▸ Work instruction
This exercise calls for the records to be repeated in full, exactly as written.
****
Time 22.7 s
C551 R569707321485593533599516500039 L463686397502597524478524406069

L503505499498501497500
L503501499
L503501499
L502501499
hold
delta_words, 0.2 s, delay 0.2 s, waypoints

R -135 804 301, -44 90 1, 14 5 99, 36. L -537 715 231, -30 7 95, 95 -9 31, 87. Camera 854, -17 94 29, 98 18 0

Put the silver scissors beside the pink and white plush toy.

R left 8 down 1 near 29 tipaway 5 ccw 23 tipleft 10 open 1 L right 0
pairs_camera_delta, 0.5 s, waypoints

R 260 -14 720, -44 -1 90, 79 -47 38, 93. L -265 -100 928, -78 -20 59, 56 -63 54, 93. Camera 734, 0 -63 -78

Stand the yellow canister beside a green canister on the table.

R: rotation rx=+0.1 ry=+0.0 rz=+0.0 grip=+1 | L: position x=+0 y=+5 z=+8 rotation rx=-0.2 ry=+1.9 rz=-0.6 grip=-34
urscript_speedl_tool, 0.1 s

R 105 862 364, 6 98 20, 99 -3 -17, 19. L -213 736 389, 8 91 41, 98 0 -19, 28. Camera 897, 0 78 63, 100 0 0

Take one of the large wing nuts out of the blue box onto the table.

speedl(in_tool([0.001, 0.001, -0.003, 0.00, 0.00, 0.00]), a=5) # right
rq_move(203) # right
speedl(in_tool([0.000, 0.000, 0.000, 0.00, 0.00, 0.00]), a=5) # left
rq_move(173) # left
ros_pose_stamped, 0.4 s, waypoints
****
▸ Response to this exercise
Time 22.7 s
C551 R569707321485593533599516500039 L463686397502597524478524406069

L503505499498501497500
L503501499
L503501499
L502501499
hold
delta_words, 0.2 s, delay 0.2 s, waypoints

R -135 804 301, -44 90 1, 14 5 99, 36. L -537 715 231, -30 7 95, 95 -9 31, 87. Camera 854, -17 94 29, 98 18 0

Put the silver scissors beside the pink and white plush toy.

R left 8 down 1 near 29 tipaway 5 ccw 23 tipleft 10 open 1 L right 0
pairs_camera_delta, 0.5 s, waypoints

R 260 -14 720, -44 -1 90, 79 -47 38, 93. L -265 -100 928, -78 -20 59, 56 -63 54, 93. Camera 734, 0 -63 -78

Stand the yellow canister beside a green canister on the table.

R: rotation rx=+0.1 ry=+0.0 rz=+0.0 grip=+1 | L: position x=+0 y=+5 z=+8 rotation rx=-0.2 ry=+1.9 rz=-0.6 grip=-34
urscript_speedl_tool, 0.1 s

R 105 862 364, 6 98 20, 99 -3 -17, 19. L -213 736 389, 8 91 41, 98 0 -19, 28. Camera 897, 0 78 63, 100 0 0

Take one of the large wing nuts out of the blue box onto the table.

speedl(in_tool([0.001, 0.001, -0.003, 0.00, 0.00, 0.00]), a=5) # right
rq_move(203) # right
speedl(in_tool([0.000, 0.000, 0.000, 0.00, 0.00, 0.00]), a=5) # left
rq_move(173) # left
ros_pose_stamped, 0.4 s, waypoints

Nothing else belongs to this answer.